Published: Sunday, June 24, 2018 @ 12:09 PM

Dayton coach Shauna Green watches the team practice before the first round of the NCAA tournament on Thursday, March 15, 2018, at KFC Yum! Center in Louisville, Ky. David Jablonski/Staff
Staff Writer
Dayton coach Shauna Green watches the team practice before the first round of the NCAA tournament on Thursday, March 15, 2018, at KFC Yum! Center in Louisville, Ky. David Jablonski/Staff(Staff Writer)

The three newest members of the Dayton Flyers women’s basketball team — Ella Skeens, Amari Davidson and Kyla Whitehead — arrived on campus this weekend. The University of Dayton’s second summer session begins Monday and ends with exams Aug. 3-4.

“Very excited to finally have these three on campus!!” Dayton coach Shauna Green wrote on Twitter. “Can not wait to see what the future holds for them.”

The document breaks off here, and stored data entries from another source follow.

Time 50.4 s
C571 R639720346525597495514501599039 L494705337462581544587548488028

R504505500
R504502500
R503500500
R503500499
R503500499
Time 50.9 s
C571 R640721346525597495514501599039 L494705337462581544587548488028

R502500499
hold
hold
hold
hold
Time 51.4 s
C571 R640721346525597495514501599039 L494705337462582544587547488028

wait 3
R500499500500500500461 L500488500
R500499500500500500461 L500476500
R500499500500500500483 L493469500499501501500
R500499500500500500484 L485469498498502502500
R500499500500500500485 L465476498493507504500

» STAFF NEWS: Dayton hires new assistant coach

“Excited to have Ella, Amari and Kyla on campus!” assistant coach Calamity McEntire wrote on Twitter. “They have a sign hanging in their apartment that says, ‘Don’t wish for it, work for it.’ I loved it!!”

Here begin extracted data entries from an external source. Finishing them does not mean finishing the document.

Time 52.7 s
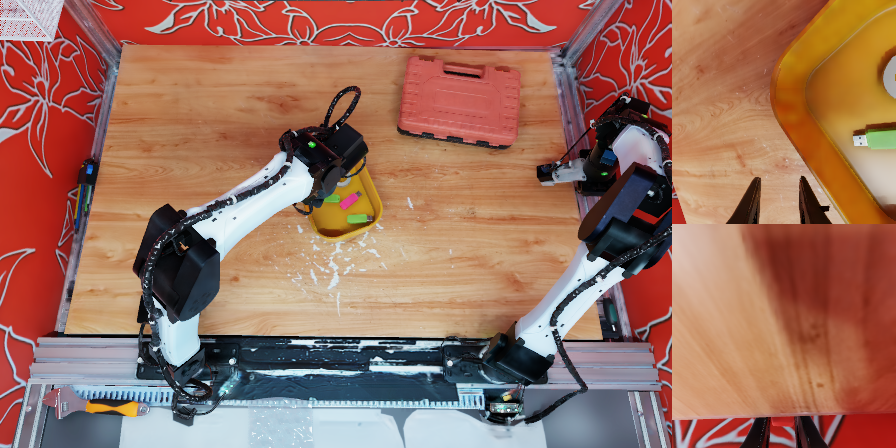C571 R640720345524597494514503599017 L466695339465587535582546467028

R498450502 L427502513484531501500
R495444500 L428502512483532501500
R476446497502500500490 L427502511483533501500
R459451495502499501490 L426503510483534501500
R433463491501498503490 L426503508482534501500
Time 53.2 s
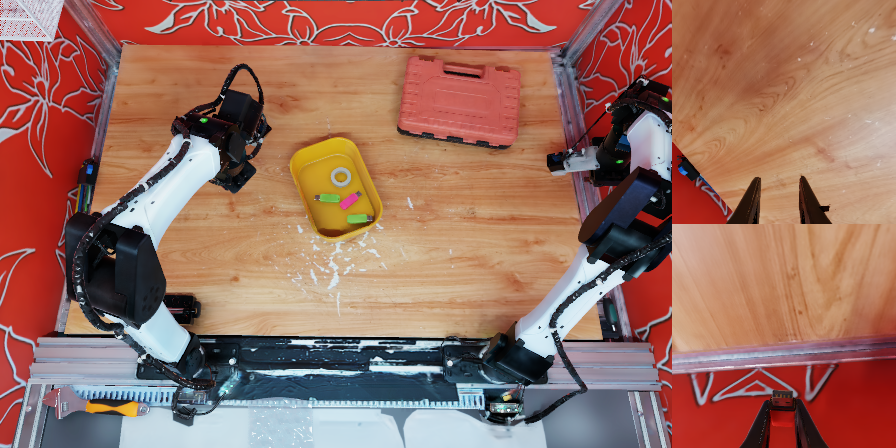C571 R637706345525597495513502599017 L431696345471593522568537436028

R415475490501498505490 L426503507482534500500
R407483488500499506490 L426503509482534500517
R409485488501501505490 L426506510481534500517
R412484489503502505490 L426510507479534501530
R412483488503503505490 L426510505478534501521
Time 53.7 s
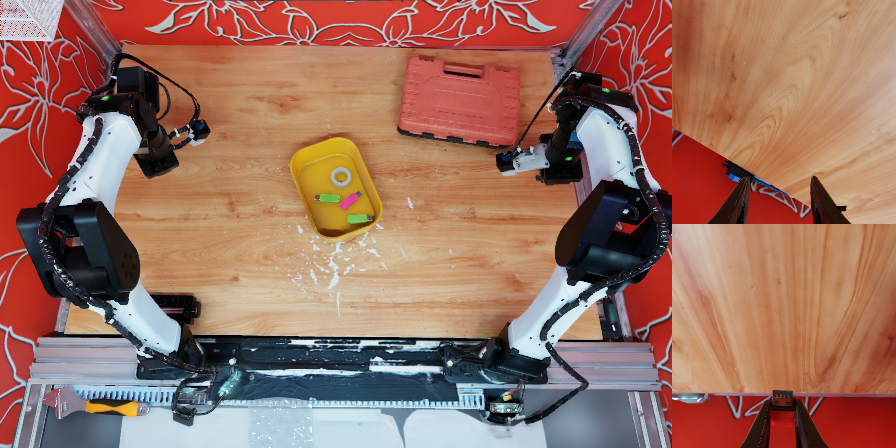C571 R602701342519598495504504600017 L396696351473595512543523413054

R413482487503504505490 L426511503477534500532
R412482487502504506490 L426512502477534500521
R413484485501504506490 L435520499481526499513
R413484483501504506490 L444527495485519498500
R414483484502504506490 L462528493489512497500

Here’s a quick glance at the three Dayton freshmen:

• Skeens, 5-foot-11 wing: She finished her career with 2,283 points. She’s the all-time leading scorer in the history of Chillicothe Southeastern High School, Ross Country and the Scioto Valley Conference. Skeens committed to Dayton on June 4, 2017.

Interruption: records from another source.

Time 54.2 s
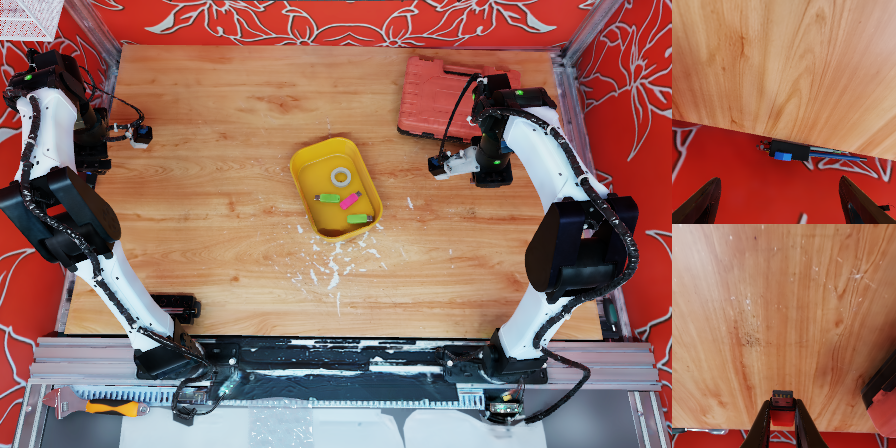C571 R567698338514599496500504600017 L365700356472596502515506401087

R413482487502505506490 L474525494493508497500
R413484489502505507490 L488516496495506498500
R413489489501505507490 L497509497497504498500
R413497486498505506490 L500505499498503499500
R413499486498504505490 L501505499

• Davidson, 6-2 forward: The Avon High School graduate committed to Dayton on Aug. 17, 2017. She’ll be the third member of her family to play college basketball. Sierra Davison, a 6-0 forward, played in six games last season as a junior at Cleveland State. Shay Davidson, a 5-11 forward, played in 18 games last season as a freshman at Notre Dame College.

•  Whitehead, 6-2 forward: She helped lead Pickerington Central to the Division I state championship in March. She had nine points and five rebounds in a 49-45 victory against Solon in the title game. Whitehead committed to Dayton on Sept. 26, 2017.